A standardized collection system also simplifies collection management. Instead of navigating the nuances of dozens of marketplace platforms, we will have a unified way to add NFTs to a collection, update lore, or transfer ownership —transparently and verifiably.

Finally, universal, chain-based collections provide opportunities for enhanced functionality that are not possible with the current system of isolated, marketplace-owned collections. Features like verifications, allow lists, airdrops, mass attestation via collection reference, or usage by AI agents become feasible, none of which work with off-chain, web2-based collections.

For example, an artist might decide to relocate a collection to another chain. Now, two copies of the collection exist. The same happens if a forger copies a collection. Being able to attest which instance is the correct one is crucial. Without a verifiable attestation, humans, algorithms, and AIs would have to rely on the artist’s website, tweets, or other unreliable web2 sources to tell the legitimate instance from the one that’s been forged or obsoleted.

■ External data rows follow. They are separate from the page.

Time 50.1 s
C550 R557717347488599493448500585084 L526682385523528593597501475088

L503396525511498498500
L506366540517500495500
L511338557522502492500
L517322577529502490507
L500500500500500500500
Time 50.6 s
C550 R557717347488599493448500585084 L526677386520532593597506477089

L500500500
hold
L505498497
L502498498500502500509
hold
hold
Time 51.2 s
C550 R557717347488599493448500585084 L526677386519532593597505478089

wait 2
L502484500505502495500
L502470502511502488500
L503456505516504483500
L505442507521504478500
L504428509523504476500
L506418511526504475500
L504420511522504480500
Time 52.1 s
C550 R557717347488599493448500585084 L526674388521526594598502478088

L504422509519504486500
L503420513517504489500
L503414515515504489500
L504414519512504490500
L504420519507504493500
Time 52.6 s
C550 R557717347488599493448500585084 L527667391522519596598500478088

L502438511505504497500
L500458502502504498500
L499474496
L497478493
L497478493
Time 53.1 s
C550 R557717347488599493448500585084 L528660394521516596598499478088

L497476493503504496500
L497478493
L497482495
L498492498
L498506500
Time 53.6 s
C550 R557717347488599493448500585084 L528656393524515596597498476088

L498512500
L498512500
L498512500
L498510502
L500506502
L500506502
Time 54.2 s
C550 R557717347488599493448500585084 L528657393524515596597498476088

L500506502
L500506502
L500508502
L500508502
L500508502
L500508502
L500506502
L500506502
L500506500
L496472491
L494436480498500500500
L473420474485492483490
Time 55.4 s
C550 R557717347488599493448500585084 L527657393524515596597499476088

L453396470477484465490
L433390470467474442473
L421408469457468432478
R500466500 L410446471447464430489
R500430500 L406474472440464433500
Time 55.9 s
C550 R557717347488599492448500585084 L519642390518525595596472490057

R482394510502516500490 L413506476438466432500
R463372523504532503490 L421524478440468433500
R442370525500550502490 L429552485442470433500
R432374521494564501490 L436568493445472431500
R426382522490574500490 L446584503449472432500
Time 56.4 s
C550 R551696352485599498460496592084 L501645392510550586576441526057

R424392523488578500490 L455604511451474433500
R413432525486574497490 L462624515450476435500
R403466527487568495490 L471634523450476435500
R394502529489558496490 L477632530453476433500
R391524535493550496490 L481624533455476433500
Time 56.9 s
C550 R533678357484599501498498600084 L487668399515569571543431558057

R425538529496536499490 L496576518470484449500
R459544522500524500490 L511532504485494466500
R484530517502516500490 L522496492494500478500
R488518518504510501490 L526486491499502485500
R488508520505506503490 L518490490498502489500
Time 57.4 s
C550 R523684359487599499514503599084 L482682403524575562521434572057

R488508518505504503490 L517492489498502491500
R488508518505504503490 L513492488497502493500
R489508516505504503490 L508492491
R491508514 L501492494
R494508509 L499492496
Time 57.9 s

NFT collections will not be the same

Our proposal opens up a world of possibilities for artists, collectors, and curators. Collections will become much more than an entry in a proprietary database. On-chain collections fundamentally change the way we can work with collections or any verifiable grouping of NFTs.

By addressing the current limitations of NFT collections, we aim to enhance the creative possibilities of NFTs for artists, collectors, and curators alike. We envision a future where NFT curation is more accessible, verifiable, and interoperable across platforms and chains.

So let’s move collections where they belong: on-chain, with the same level of immutability and verifiability as the NFTs they contain.